Mikael, any type of parallelism has implicit overhead. You are not doing
nearly enough work to amortize this overhead.
On Thursday, March 27, 2014 2:31:14 PM UTC-4, Mikael Simberg wrote:
>
> All right, thanks! That gets rid of the error.
>
> If you don't mind though, I'd have some more questions because I'm still
> doing something wrong or my expectations are too high.

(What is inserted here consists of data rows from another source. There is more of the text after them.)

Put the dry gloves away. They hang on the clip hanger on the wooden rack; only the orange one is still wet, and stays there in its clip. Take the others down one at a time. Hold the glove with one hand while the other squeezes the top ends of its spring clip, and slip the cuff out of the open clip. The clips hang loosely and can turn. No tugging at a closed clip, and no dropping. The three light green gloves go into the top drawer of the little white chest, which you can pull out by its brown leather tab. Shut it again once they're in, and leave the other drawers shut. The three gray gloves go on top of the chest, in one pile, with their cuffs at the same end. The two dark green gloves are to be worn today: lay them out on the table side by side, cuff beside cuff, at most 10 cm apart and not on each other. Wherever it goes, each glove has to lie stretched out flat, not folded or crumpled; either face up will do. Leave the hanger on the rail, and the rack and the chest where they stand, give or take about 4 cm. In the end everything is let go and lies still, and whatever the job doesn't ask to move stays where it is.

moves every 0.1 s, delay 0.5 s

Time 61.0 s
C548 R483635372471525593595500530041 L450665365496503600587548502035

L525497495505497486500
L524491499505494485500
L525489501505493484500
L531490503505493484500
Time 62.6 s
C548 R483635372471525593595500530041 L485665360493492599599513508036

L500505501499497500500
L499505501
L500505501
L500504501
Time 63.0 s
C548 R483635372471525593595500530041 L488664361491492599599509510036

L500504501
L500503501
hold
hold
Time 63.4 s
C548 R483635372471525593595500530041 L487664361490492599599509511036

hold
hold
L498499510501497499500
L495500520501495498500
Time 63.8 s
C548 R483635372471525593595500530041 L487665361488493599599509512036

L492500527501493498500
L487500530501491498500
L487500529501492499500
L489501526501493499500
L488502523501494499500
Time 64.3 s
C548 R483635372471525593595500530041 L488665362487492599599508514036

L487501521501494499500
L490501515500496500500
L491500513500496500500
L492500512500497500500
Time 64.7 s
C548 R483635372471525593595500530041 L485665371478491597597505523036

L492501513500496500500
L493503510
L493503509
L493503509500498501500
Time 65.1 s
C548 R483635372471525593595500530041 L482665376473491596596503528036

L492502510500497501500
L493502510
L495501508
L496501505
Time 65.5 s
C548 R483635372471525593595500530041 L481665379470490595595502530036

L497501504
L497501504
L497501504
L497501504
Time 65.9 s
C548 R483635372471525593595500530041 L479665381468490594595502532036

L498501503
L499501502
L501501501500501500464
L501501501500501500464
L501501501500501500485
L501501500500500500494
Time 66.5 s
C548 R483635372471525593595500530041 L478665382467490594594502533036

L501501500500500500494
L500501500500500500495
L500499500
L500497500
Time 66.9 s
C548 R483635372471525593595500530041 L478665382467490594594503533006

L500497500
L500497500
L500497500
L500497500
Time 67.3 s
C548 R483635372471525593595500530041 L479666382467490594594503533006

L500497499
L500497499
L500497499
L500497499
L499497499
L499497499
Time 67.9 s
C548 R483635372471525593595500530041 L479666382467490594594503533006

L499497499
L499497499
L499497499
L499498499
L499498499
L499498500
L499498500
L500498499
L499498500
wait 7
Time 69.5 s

So I have again
> similar code as before:
>
> function mainfunction(r; single = false)
>
> const n = 1000
> A = SharedArray(Uint, (n, n))
> for i = 1:n, j = 1:n
> A[i, j] = rand(Uint)
> end
> s = SharedArray(Uint, (nprocs()))
>
> i = 1
> nextidx() = (idx = i; i += 1; idx)
>
> if single
> for i = 1:r
> parfunction(A, s)
> end
> else
> @sync begin
> for p in workers()
> @async begin
> while true
> idx = nextidx()
> if idx > r
> break
> end
> @spawn parfunction(A, s)
> end
> end
> end
> end
> end
> end
>
> function parfunction(A::SharedArray{Uint, 2}, s::SharedArray{Uint, 1})
> d = sum(A)
> if rand(0:1000) == 0
> s[1] = d
> end
> end
>
> I start julia with -p 4 and run the function once first and then:
>
> julia> @time mainfunction(10000, single = false)
> elapsed time: 8.762498191 seconds (403413200 bytes allocated)
>
> julia> @time mainfunction(10000, single = false)
> elapsed time: 7.433603658 seconds (477360360 bytes allocated)
>
> julia> @time mainfunction(10000, single = false)
> elapsed time: 7.379368673 seconds (477509296 bytes allocated)
>
> julia> rmprocs([2, 3, 4, 5])
> :ok
>
> julia> @time mainfunction(10000, single = false)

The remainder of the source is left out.